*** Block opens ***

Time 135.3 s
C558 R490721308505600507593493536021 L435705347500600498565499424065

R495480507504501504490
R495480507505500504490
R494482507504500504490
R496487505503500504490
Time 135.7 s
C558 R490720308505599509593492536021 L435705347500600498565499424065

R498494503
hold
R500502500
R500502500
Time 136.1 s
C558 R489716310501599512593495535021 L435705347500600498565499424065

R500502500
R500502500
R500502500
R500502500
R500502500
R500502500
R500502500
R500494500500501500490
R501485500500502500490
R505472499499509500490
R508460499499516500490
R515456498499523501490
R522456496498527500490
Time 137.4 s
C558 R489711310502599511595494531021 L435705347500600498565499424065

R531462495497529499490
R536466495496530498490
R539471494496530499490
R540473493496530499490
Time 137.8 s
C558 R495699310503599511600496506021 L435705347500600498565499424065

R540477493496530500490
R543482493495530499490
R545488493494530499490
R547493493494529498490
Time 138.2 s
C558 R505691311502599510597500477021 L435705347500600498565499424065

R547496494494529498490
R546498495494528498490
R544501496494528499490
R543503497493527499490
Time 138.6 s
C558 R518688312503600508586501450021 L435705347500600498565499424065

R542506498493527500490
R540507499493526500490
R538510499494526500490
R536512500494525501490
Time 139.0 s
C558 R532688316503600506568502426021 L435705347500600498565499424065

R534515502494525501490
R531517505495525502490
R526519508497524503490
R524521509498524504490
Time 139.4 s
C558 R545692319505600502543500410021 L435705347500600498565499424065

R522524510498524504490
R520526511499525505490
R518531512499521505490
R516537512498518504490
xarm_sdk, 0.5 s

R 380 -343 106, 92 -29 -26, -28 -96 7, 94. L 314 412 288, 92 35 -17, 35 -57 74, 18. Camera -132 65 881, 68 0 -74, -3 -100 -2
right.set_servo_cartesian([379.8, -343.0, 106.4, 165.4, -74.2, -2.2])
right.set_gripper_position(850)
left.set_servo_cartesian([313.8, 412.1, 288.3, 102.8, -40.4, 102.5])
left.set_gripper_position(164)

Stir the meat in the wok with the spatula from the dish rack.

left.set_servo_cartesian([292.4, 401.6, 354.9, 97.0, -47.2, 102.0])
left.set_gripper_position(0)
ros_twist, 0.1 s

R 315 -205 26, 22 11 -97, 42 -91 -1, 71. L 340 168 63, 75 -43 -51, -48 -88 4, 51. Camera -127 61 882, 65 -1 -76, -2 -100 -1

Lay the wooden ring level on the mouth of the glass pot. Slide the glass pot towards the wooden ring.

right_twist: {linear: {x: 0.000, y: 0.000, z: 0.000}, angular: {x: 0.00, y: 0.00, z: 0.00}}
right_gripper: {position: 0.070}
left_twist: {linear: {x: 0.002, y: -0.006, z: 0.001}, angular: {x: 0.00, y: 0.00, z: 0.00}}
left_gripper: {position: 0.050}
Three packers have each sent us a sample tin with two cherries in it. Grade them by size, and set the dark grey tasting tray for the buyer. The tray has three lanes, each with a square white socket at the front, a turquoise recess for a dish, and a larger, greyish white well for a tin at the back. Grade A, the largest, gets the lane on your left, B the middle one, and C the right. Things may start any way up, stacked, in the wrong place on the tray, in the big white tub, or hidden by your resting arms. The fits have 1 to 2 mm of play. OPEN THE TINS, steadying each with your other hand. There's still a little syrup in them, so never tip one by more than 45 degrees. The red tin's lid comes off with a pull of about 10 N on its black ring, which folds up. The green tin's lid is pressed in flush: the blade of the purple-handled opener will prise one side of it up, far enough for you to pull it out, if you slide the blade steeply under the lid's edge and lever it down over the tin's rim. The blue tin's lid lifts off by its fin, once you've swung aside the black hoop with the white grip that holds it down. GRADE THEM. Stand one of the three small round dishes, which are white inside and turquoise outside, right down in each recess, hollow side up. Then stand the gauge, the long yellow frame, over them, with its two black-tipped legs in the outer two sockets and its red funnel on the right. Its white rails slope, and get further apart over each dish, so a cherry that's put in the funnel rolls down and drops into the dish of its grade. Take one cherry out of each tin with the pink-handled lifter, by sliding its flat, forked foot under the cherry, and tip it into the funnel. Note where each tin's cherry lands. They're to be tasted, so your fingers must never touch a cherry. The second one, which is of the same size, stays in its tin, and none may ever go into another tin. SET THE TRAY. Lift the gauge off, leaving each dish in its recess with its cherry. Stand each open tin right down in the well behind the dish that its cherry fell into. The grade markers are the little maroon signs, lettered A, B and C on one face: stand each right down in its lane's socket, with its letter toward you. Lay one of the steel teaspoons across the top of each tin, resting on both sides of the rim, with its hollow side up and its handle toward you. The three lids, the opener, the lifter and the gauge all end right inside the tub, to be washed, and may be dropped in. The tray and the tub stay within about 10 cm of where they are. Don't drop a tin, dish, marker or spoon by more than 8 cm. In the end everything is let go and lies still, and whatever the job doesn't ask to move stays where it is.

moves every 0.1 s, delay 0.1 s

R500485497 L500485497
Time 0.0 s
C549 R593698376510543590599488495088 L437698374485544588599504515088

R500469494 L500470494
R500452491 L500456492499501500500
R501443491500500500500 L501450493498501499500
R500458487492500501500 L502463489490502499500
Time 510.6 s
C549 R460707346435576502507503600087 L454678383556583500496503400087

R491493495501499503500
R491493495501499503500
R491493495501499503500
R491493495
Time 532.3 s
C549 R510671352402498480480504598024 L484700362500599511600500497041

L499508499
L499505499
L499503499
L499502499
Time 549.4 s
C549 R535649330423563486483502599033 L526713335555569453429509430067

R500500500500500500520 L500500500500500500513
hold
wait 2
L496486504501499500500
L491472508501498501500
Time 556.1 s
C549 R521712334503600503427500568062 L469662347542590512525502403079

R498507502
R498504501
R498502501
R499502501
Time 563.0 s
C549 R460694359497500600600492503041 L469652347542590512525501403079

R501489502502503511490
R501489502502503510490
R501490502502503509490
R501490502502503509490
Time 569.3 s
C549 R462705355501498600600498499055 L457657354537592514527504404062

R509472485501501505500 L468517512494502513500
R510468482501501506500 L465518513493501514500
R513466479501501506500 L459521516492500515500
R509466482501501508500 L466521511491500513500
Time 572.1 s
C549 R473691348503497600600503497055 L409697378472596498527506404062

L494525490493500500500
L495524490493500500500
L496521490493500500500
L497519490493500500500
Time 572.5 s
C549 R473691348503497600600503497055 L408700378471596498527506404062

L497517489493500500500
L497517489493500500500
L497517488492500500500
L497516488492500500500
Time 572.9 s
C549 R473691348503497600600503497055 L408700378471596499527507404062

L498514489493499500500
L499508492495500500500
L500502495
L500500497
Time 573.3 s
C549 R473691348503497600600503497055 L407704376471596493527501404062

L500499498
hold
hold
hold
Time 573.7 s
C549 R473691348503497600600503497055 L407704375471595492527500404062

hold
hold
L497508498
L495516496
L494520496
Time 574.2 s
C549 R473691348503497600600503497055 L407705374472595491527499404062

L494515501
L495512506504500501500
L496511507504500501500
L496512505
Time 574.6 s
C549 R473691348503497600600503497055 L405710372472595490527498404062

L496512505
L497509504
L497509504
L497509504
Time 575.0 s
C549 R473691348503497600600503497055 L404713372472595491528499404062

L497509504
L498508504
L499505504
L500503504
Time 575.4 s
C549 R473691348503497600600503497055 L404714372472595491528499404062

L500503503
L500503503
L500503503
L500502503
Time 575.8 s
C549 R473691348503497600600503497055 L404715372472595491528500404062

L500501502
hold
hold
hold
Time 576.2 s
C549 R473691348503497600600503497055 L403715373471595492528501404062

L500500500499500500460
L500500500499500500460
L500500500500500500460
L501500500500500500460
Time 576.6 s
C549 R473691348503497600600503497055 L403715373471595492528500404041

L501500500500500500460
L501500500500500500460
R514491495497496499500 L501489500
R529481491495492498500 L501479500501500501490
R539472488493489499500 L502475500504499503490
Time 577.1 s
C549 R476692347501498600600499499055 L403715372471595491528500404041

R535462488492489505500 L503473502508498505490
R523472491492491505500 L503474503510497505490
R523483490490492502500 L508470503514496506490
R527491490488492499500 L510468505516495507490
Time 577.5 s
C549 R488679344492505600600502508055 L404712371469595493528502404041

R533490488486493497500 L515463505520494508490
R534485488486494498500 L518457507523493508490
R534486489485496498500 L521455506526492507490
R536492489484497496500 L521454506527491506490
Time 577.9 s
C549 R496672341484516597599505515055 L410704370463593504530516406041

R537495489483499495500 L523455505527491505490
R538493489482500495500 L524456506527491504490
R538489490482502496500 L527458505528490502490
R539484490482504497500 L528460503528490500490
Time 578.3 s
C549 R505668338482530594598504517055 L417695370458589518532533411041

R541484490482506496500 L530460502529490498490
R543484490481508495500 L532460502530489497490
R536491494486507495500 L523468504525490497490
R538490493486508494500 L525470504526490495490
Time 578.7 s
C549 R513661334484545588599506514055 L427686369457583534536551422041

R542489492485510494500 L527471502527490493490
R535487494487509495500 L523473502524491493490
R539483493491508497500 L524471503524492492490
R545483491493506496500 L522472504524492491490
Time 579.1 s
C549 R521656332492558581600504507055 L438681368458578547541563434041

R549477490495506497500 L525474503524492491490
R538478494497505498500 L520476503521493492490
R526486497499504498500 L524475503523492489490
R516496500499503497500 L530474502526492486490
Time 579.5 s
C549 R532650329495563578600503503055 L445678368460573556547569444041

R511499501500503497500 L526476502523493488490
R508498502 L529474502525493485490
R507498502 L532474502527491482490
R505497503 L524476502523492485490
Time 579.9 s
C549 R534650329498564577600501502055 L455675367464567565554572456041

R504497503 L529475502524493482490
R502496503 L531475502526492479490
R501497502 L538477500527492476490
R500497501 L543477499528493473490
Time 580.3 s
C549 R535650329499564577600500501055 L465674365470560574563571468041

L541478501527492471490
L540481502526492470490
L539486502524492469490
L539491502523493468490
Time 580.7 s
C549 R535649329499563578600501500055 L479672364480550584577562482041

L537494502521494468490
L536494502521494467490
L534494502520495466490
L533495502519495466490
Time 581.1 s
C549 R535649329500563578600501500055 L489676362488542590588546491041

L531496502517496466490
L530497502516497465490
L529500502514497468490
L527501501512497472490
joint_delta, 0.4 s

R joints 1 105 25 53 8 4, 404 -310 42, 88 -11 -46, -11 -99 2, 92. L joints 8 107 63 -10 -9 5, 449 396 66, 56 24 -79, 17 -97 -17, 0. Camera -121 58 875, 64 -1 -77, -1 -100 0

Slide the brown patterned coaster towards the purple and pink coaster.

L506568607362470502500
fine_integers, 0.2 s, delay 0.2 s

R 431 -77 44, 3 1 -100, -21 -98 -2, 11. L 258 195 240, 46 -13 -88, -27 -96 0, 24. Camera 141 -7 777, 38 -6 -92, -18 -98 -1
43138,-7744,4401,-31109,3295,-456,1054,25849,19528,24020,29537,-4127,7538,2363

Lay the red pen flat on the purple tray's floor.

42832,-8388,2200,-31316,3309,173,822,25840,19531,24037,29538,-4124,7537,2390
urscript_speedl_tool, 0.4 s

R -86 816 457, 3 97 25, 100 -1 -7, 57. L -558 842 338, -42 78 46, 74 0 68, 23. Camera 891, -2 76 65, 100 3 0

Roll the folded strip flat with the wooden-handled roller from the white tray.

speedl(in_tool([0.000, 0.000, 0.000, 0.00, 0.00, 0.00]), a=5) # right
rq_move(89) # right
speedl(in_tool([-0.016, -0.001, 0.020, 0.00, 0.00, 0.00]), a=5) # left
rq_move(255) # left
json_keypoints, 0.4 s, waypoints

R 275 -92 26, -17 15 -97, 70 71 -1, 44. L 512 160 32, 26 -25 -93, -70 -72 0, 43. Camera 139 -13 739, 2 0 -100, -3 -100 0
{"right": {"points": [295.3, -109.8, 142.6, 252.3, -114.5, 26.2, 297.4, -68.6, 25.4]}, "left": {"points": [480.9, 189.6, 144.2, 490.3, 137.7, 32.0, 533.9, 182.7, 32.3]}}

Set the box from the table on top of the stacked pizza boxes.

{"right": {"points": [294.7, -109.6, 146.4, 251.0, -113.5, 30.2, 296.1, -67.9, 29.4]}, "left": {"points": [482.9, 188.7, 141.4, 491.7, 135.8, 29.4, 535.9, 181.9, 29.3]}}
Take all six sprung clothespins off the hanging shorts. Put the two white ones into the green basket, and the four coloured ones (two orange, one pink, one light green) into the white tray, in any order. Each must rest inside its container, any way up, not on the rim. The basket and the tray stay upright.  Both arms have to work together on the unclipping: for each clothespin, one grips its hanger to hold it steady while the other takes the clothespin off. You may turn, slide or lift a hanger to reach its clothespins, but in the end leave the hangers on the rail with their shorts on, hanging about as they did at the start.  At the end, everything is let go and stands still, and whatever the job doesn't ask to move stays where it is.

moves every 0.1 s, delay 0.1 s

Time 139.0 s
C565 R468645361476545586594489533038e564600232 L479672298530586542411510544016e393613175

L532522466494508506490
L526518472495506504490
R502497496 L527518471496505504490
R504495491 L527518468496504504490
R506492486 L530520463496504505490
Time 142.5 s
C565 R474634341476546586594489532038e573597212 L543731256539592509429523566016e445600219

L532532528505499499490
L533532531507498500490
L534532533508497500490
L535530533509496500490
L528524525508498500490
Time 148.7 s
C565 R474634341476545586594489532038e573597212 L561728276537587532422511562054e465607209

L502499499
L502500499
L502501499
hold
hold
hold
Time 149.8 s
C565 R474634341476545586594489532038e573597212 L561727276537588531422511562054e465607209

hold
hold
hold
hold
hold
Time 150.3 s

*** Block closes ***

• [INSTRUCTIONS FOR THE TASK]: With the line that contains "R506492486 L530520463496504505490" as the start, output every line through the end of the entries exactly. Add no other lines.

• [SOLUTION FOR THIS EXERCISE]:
R506492486 L530520463496504505490
Time 142.5 s
C565 R474634341476546586594489532038e573597212 L543731256539592509429523566016e445600219

L532532528505499499490
L533532531507498500490
L534532533508497500490
L535530533509496500490
L528524525508498500490
Time 148.7 s
C565 R474634341476545586594489532038e573597212 L561728276537587532422511562054e465607209

L502499499
L502500499
L502501499
hold
hold
hold
Time 149.8 s
C565 R474634341476545586594489532038e573597212 L561727276537588531422511562054e465607209

hold
hold
hold
hold
hold
Time 150.3 s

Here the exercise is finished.